Is this room an invention, a word-picture by Blondel-Bastide like the architectural descriptions in the Hypnerotomachia Poliphili? Or does it describe an actual room, or possibly an unexecuted design for a room? The lack of clarity of the description suggests the latter: you would not write about quincunxes unless you were searching for words to describe something that existed.

Mirrors and Music

Mélite is impressed, but also suspicious of a person who could orchestrate ‘so many talents’. His sighs and gaze seem sincere, but she knows how well he can feign sincerity, and a boudoir is a dangerous place to be when her resolve is weakening. So she moves away to look in a mirror to adjust a pin in her coiffeur to gain a breathing space. But the Marquis is looking at her from the mirror opposite: ’in seeking a moment’s respite from Trémicour’s charms, Mélite had fallen into an even deeper trap’ (p. 79). It is interesting that the function of the mirror here is not to generate a sense of wonder , but the disorientation and vulnerability that a multiplicity of mirror images can produce. Mélite thinks that she is dealing with a simple, functional mirror; but the fact that mirrors face each other means that the Marquis can spy on her.[21]

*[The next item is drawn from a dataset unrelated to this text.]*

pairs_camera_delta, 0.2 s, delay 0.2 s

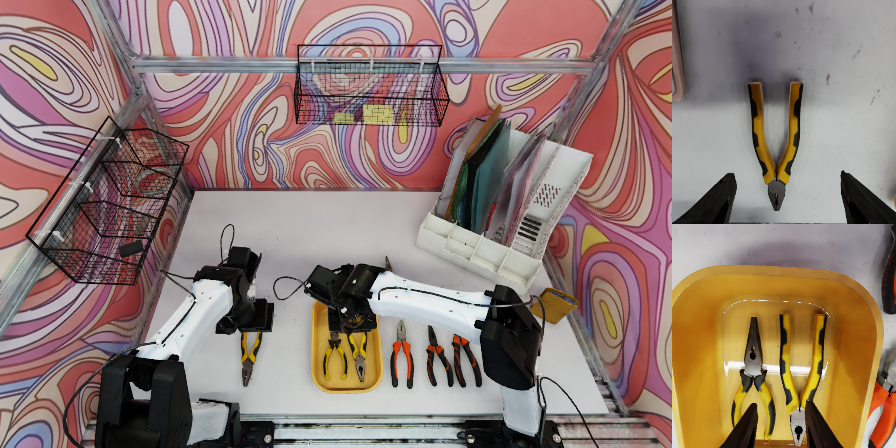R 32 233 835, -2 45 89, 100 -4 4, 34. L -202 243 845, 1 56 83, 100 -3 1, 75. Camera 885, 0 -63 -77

This rattles her further, and the Marquis declares himself and grips her hand. He deems the moment right to have hidden musicians play. Trying to flee a space (the boudoir) that had become too threating, she enters a bathroom. There is no such room on the plan of the Pavillon de la Boissière, and the only spaces where it could possibly be fitted is the aforementioned vestibule, which clearly has a door in it, and another spatially wasteful vestibule towards the Salon de Stuc. The bathroom opens to a dressing-room, again not identifiable with a space on the plan. This suggests that in 1751, the date of the Pavillon de la Boissière, the need for a full-blown boudoir/bathroom/dressing-room complex was not yet felt, but that by 1758, the date of the first publication of La Petite Maison, these were felt to be a necessary adjunct at least to an ideal boudoir. Again, the exquisite workmanship and named artisans work their spell on Mélite:

… she felt weak, stifled even, and was forced to sit down. ‘I cannot take this any longer’, she said. ‘This house is too beautiful. There is nothing comparable on earth …’. (p. 83)

The Marquis then makes a long and curious speech. The issue between them has been the inherent insincerity of a known roué like the Marquis. He argues that because his imagination can create beautiful spaces that inspire love, he should receive some credit: ‘you will at least concede that so many things here capable of inspiring it [love] should honour my imagination’ (p. 84).

Which is, of course, not quite enough. He then goes on to assert that he is not really inconstant; to appear so is socially necessary:

‘there are objects made to arrest us and bring us back to the true, and when we happen to encounter them, we are more in love and more constant than others ’. (p. 85)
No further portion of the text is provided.